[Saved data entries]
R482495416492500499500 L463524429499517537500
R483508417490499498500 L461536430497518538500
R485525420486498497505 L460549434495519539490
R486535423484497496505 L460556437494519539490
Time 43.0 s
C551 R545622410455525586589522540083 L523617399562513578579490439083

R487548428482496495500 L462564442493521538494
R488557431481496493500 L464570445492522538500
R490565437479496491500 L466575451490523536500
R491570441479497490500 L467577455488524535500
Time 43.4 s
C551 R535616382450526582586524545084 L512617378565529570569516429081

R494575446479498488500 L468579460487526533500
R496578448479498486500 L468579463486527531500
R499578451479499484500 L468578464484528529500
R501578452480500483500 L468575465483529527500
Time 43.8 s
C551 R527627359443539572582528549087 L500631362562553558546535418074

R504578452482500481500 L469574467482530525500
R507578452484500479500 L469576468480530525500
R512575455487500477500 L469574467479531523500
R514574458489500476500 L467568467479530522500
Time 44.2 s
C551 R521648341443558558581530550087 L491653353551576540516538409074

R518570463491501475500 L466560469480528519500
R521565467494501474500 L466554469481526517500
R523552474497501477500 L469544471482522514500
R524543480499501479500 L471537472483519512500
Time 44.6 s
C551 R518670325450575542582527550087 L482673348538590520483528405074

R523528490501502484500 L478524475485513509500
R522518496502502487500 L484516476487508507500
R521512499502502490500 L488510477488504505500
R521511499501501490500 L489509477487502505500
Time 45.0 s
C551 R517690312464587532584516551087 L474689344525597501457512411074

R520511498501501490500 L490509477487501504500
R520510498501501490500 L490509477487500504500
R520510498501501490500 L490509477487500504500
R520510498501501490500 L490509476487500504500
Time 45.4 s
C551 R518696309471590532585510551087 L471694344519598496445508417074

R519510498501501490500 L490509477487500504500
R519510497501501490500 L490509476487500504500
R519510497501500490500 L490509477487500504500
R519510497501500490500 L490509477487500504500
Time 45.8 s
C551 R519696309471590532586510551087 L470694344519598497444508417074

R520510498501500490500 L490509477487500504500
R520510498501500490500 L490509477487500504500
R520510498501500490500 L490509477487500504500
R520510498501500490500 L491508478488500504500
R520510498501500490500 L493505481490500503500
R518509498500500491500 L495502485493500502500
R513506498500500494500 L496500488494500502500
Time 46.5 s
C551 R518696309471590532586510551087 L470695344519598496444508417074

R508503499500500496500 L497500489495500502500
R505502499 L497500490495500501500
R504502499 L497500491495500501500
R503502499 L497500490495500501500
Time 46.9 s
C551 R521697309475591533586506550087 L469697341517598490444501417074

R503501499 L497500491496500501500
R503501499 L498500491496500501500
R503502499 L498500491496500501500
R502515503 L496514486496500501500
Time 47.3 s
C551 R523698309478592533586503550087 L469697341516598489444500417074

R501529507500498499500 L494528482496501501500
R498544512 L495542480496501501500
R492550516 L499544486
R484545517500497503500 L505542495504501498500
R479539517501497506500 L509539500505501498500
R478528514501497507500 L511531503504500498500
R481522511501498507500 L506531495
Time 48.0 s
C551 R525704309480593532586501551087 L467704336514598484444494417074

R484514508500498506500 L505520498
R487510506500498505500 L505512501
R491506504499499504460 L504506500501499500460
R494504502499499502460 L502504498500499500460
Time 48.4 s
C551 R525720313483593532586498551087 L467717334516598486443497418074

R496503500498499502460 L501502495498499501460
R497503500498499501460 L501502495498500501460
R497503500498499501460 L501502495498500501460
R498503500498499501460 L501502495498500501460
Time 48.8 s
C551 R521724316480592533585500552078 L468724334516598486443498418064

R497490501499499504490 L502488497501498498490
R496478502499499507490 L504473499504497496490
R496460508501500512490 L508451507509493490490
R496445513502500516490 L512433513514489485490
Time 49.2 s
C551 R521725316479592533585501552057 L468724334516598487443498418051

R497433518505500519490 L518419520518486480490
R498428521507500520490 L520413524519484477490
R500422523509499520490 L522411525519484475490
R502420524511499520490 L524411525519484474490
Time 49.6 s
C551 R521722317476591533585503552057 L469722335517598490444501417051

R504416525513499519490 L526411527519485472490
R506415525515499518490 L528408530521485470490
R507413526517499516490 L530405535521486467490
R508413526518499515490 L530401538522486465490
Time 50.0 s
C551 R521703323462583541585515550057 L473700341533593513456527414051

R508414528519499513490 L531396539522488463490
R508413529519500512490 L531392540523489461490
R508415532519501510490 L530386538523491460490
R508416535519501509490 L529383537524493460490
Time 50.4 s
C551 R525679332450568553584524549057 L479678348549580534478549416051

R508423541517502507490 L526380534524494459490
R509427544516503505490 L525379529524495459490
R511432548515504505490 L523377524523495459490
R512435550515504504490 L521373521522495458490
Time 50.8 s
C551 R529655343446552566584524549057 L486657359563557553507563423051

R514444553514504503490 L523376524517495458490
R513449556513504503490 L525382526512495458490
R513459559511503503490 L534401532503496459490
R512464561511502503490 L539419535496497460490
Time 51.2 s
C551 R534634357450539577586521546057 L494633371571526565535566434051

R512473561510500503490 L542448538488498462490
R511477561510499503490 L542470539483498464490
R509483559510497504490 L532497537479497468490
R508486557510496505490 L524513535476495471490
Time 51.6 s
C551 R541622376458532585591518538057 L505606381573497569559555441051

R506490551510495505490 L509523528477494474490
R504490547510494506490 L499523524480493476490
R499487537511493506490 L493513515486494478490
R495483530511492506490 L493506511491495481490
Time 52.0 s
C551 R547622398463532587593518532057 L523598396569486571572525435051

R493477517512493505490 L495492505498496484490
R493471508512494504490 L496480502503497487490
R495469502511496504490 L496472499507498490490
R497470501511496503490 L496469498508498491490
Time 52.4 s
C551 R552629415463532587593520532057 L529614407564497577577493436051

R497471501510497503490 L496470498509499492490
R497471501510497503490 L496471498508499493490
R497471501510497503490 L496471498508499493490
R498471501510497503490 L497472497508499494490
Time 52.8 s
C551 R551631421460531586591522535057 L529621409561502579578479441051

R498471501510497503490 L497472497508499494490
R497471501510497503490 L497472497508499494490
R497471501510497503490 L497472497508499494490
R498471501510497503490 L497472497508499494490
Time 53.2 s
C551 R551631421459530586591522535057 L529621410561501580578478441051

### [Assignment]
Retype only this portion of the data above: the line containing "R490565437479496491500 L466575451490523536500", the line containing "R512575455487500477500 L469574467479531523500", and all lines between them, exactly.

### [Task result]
R490565437479496491500 L466575451490523536500
R491570441479497490500 L467577455488524535500
Time 43.4 s
C551 R535616382450526582586524545084 L512617378565529570569516429081

R494575446479498488500 L468579460487526533500
R496578448479498486500 L468579463486527531500
R499578451479499484500 L468578464484528529500
R501578452480500483500 L468575465483529527500
Time 43.8 s
C551 R527627359443539572582528549087 L500631362562553558546535418074

R504578452482500481500 L469574467482530525500
R507578452484500479500 L469576468480530525500
R512575455487500477500 L469574467479531523500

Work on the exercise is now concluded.